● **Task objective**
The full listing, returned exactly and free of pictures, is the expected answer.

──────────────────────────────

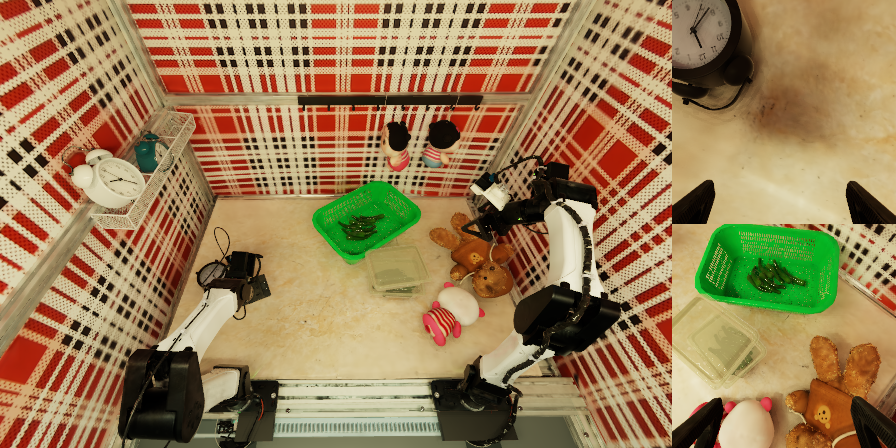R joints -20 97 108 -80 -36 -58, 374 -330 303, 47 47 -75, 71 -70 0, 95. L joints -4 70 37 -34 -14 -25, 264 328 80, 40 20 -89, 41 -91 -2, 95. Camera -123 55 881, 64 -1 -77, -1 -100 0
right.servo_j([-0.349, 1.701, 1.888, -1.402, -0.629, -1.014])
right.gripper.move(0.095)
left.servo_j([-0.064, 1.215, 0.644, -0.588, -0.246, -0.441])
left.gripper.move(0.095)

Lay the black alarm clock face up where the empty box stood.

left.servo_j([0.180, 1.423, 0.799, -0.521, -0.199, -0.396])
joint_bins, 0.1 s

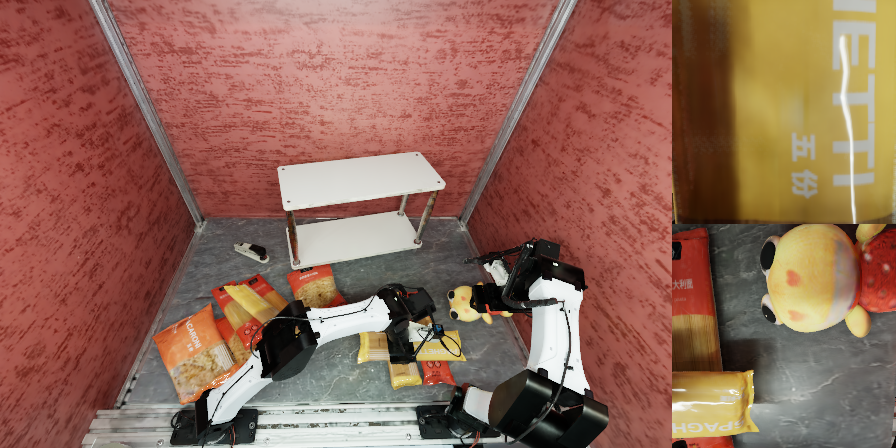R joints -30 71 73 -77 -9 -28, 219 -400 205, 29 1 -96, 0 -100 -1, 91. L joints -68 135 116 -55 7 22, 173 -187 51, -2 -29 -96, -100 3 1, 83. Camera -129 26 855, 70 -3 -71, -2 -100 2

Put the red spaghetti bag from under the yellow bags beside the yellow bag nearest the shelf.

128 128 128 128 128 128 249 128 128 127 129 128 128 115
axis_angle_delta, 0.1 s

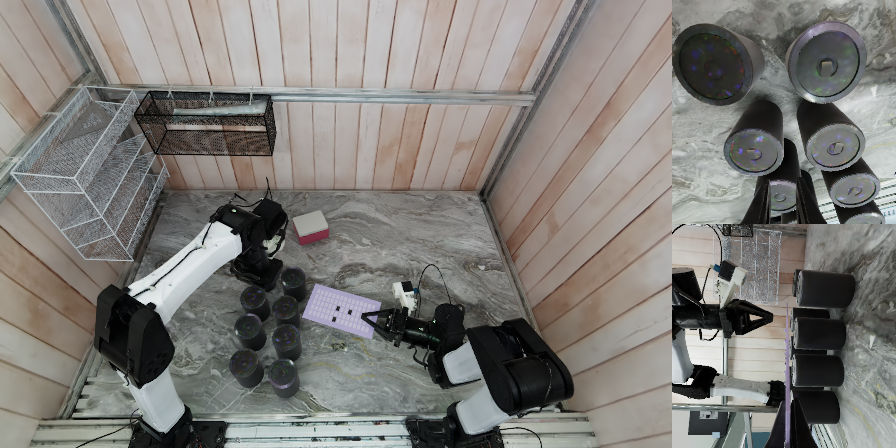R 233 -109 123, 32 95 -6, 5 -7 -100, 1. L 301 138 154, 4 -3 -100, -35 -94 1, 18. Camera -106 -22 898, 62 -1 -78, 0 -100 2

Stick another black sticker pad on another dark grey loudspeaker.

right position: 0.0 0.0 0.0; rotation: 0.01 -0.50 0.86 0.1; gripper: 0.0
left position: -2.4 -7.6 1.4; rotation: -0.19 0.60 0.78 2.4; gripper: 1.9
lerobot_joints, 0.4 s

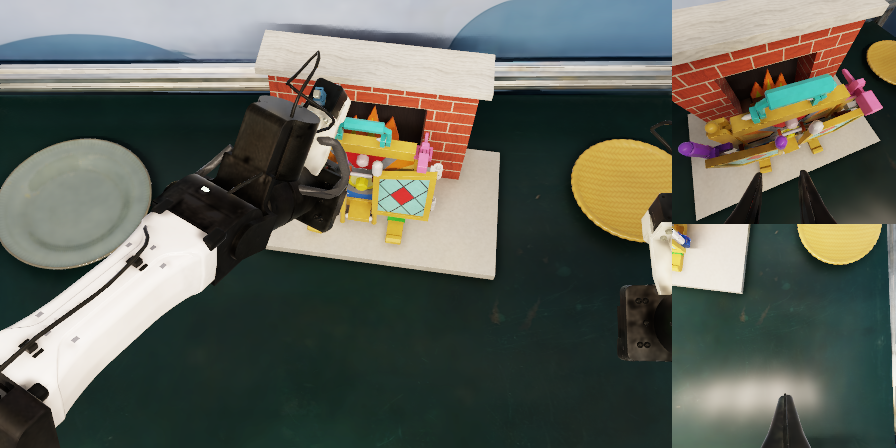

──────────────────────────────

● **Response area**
R joints -20 97 108 -80 -36 -58, 374 -330 303, 47 47 -75, 71 -70 0, 95. L joints -4 70 37 -34 -14 -25, 264 328 80, 40 20 -89, 41 -91 -2, 95. Camera -123 55 881, 64 -1 -77, -1 -100 0
right.servo_j([-0.349, 1.701, 1.888, -1.402, -0.629, -1.014])
right.gripper.move(0.095)
left.servo_j([-0.064, 1.215, 0.644, -0.588, -0.246, -0.441])
left.gripper.move(0.095)

Lay the black alarm clock face up where the empty box stood.

left.servo_j([0.180, 1.423, 0.799, -0.521, -0.199, -0.396])
joint_bins, 0.1 s

R joints -30 71 73 -77 -9 -28, 219 -400 205, 29 1 -96, 0 -100 -1, 91. L joints -68 135 116 -55 7 22, 173 -187 51, -2 -29 -96, -100 3 1, 83. Camera -129 26 855, 70 -3 -71, -2 -100 2

Put the red spaghetti bag from under the yellow bags beside the yellow bag nearest the shelf.

128 128 128 128 128 128 249 128 128 127 129 128 128 115
axis_angle_delta, 0.1 s

R 233 -109 123, 32 95 -6, 5 -7 -100, 1. L 301 138 154, 4 -3 -100, -35 -94 1, 18. Camera -106 -22 898, 62 -1 -78, 0 -100 2

Stick another black sticker pad on another dark grey loudspeaker.

right position: 0.0 0.0 0.0; rotation: 0.01 -0.50 0.86 0.1; gripper: 0.0
left position: -2.4 -7.6 1.4; rotation: -0.19 0.60 0.78 2.4; gripper: 1.9
lerobot_joints, 0.4 s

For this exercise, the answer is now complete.